All AI models are created by looking in the rearview mirror: What combinations of features were probabilistically associated with outcomes in the past? Once AI systems are deployed, local practice patterns and patient characteristics (both of which are AI inputs) differ from site to site and change over time, requiring updated input/output relationships. Absent updating, AI systems become less and less effective.
A recent paper demonstrates that effective updating is almost impossible to do in practice. Each system interacts with a health record independently in ways that are a black box for the users, driving system-versus-system conflict. The consequence, researchers found, was a fast-growing number of false alarms.

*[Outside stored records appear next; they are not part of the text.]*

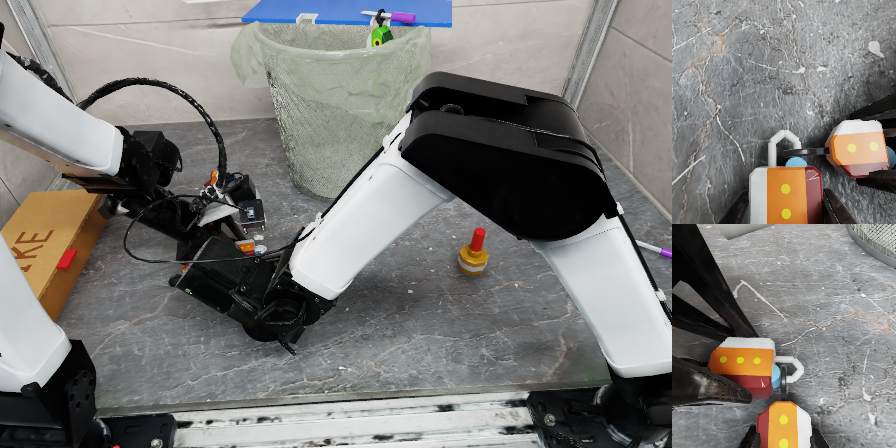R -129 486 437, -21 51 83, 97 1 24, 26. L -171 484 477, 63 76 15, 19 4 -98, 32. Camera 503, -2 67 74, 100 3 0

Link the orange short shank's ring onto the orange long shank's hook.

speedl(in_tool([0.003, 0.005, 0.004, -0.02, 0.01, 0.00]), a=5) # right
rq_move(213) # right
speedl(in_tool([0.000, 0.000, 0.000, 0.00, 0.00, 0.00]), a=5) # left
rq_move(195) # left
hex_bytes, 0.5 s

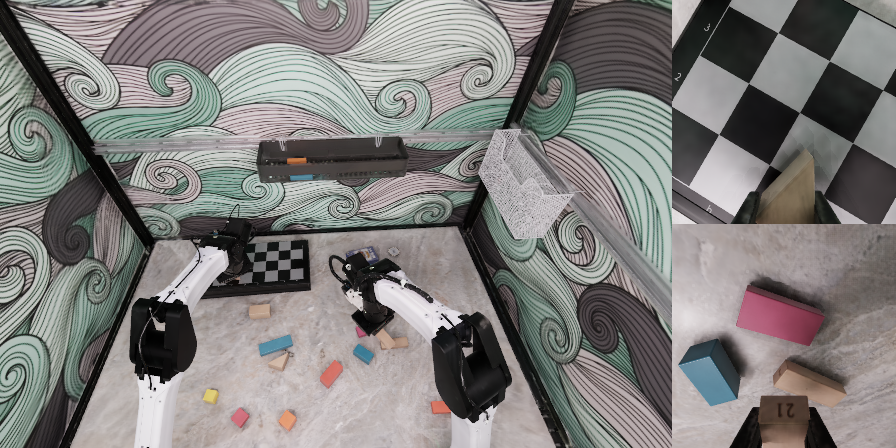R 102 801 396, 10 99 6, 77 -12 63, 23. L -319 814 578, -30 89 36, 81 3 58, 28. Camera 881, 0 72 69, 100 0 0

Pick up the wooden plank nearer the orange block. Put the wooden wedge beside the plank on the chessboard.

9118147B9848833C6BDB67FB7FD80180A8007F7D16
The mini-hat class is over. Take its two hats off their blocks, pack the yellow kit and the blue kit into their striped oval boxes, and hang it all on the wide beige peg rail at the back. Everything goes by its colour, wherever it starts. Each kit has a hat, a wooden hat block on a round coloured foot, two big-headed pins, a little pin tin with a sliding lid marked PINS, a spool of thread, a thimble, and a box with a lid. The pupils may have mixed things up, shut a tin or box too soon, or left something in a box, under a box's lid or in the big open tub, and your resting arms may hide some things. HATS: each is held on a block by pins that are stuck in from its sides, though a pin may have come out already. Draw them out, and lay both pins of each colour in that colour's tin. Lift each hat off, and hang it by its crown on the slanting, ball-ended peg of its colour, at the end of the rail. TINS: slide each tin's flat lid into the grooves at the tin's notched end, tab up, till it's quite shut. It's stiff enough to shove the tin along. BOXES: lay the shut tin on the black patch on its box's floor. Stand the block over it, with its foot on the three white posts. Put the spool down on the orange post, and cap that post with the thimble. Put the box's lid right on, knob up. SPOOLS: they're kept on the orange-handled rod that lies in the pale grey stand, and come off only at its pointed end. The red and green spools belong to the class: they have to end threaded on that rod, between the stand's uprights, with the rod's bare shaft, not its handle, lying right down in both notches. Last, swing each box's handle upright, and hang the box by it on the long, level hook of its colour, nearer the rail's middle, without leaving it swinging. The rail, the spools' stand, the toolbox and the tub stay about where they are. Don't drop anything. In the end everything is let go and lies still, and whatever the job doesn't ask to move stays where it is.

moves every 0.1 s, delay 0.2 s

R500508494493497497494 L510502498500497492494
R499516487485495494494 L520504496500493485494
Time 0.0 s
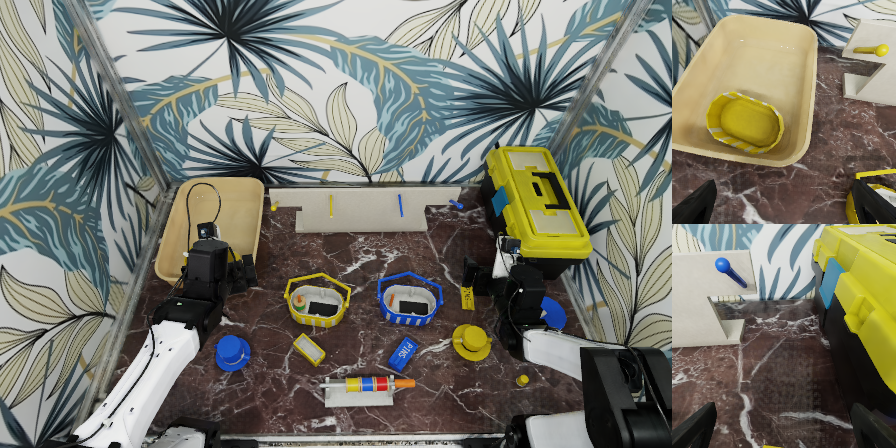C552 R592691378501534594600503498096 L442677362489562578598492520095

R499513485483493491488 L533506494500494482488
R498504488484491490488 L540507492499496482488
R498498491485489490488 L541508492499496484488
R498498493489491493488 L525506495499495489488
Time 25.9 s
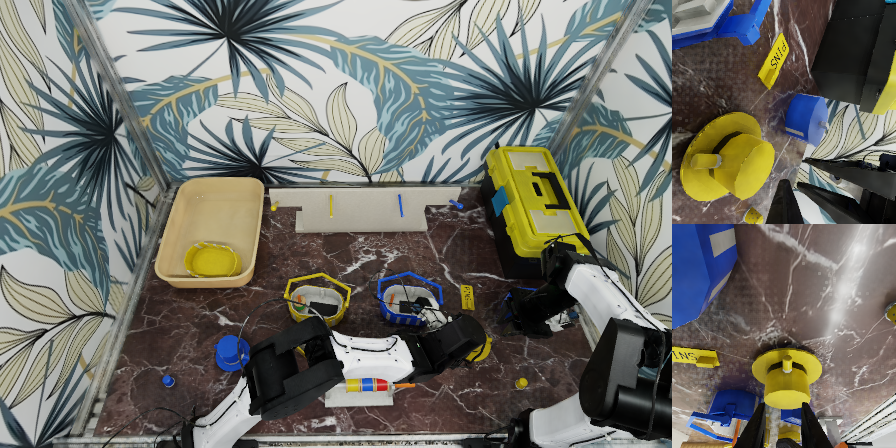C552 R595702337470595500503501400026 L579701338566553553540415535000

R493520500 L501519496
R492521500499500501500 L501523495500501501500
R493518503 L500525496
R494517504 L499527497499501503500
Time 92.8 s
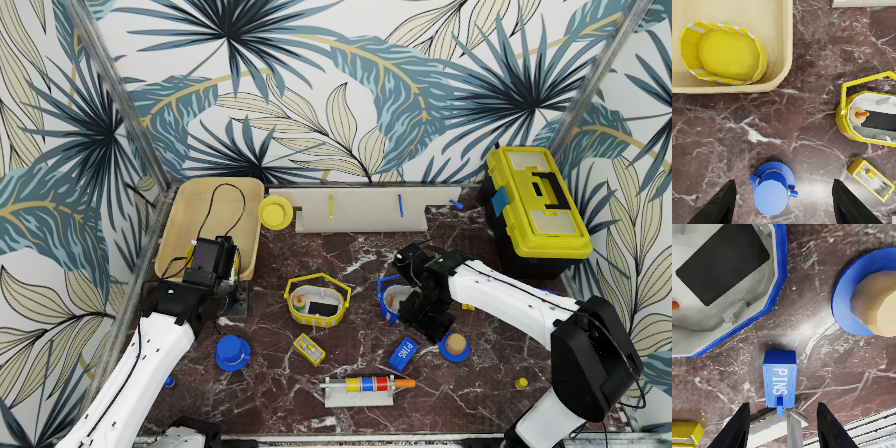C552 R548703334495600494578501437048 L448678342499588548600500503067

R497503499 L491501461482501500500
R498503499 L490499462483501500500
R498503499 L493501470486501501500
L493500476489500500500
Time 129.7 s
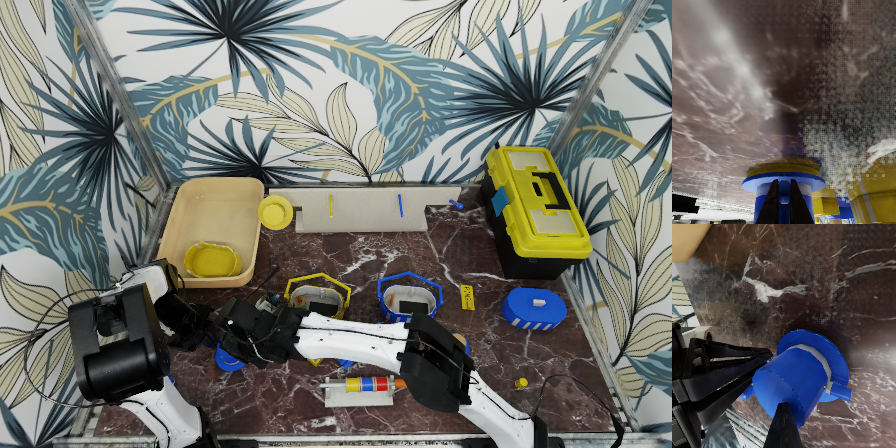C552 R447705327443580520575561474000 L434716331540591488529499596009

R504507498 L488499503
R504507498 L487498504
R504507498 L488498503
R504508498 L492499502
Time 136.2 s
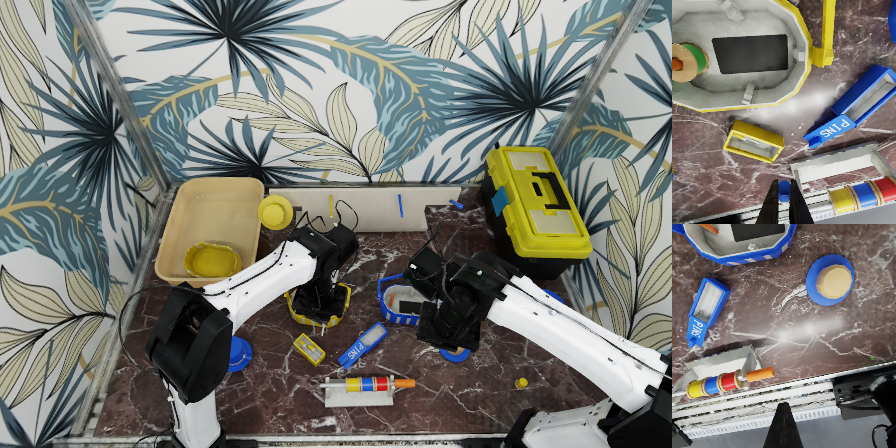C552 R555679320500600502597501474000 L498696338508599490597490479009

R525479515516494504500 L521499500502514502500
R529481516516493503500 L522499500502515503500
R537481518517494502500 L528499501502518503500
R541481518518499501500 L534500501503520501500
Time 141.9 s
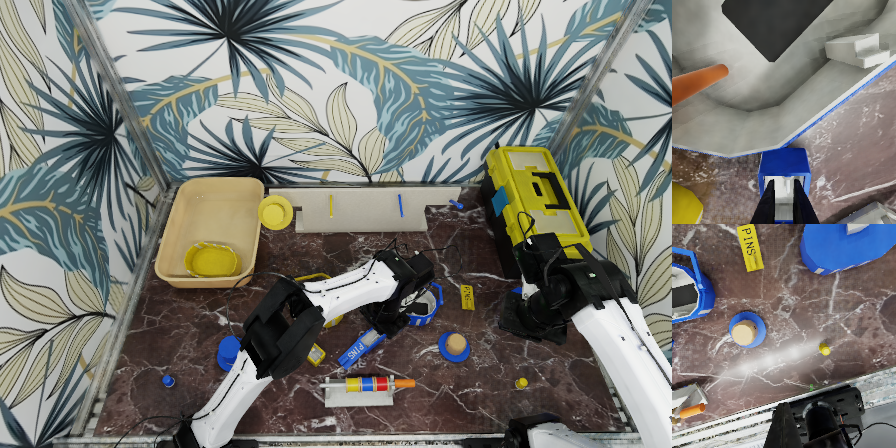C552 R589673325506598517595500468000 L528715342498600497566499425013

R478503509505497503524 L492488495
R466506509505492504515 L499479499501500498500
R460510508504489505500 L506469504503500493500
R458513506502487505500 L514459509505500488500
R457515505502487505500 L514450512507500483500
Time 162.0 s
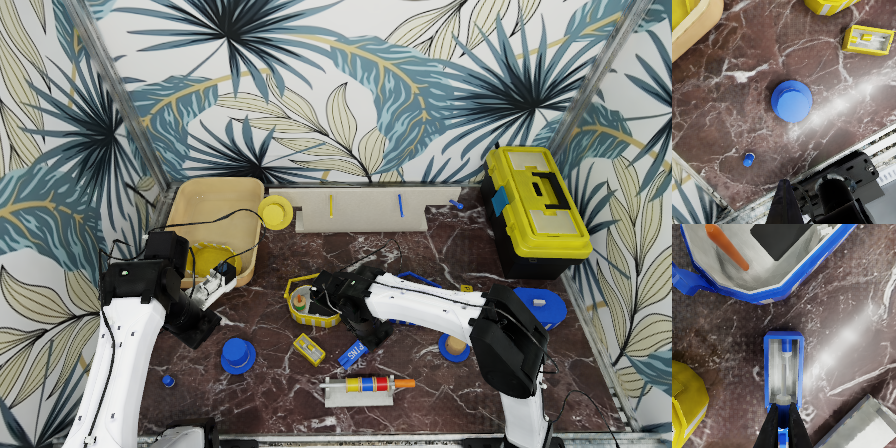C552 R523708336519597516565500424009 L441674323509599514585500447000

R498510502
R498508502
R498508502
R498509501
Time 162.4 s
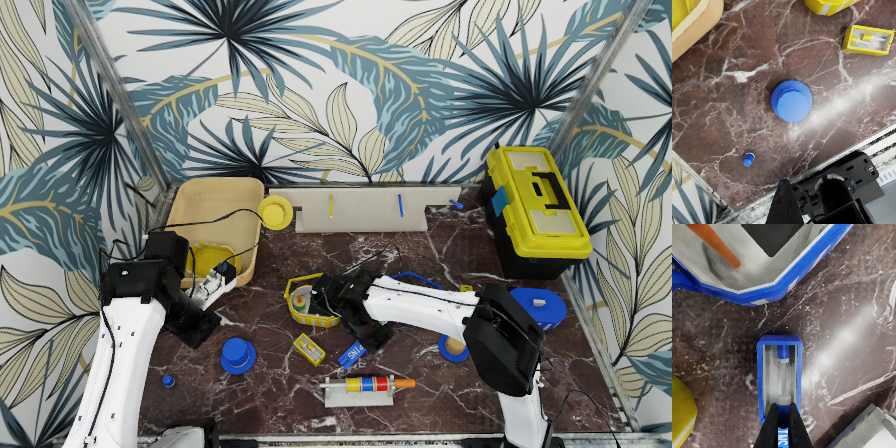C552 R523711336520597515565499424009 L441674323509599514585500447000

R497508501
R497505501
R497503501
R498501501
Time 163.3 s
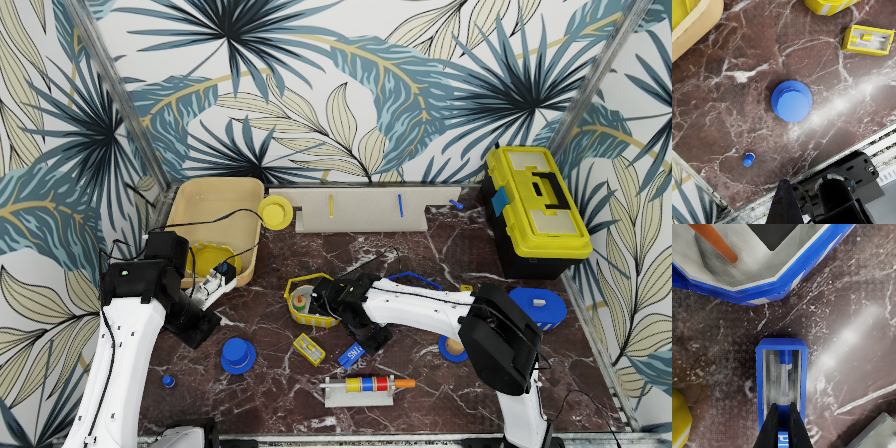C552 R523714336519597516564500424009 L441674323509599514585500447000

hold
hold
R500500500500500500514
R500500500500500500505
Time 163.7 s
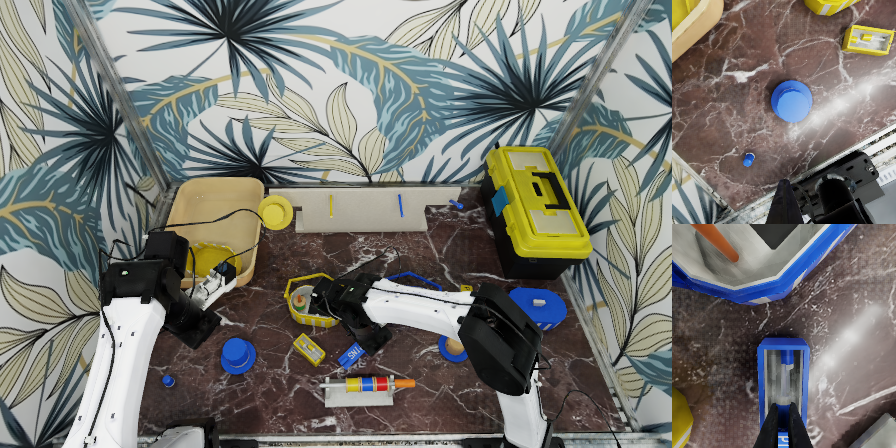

Commentary: AI “data set drift” compounds the difficulty of a perennial diagnostic design issue: There is a natural wish to keep sensitivity high (to not miss any cases), but this inevitably increases false positives. When that happens in the ICU, urgent-care physicians get alarm fatigue, negating the value of the system altogether. AI promises to be a godsend in the clinic one day, but we are not there yet.
Quick Hits
Our focus is diagnostics - COVID and beyond. But this week we are going beyond diagnostics and had to share this. Makers of the 1 Virus Buster Invisible Mask (aka the 1 Virus Buster Card) claimed that wearing their product (a little card you clip to your shirt) gave users an invisible three-foot barrier against 99.99% of all viruses and bacteria. Not surprisingly, the FTC has laid the smack down, and is working to get these people banned from making any more health-related claims without evidence. One defendant has settled with the agency; the other is still fighting.
Thanks Mara- an educational read as ever.
Just a point of clarification on the PATHFINDER study and the GRAIL technology. To be clear to patients, the probability of having cancer simply by entering the study was 1.9%. When the test is negative, that reduces the probability to 1.4%. If I was a patient in the study ( I am over 50 with no symptoms so could be) this wouldn't really reassure me at all.
If I have a positive test my chances of having cancer rise from 1.9% to 38%. Personally, I would be happy with that but on a population level, a large number of people will be told 'their cancer test is positive' causing anxiety and extra tests, even though there is no cancer.
I don't see a role for the GRAIL test in cancer screening and would certainly not invest in the company. They see this as a 'game changer' in cancer screening but it certainly is not that. It may prove to have a role in patients with symptoms suggestive of cancer and studies are ongoing in that field.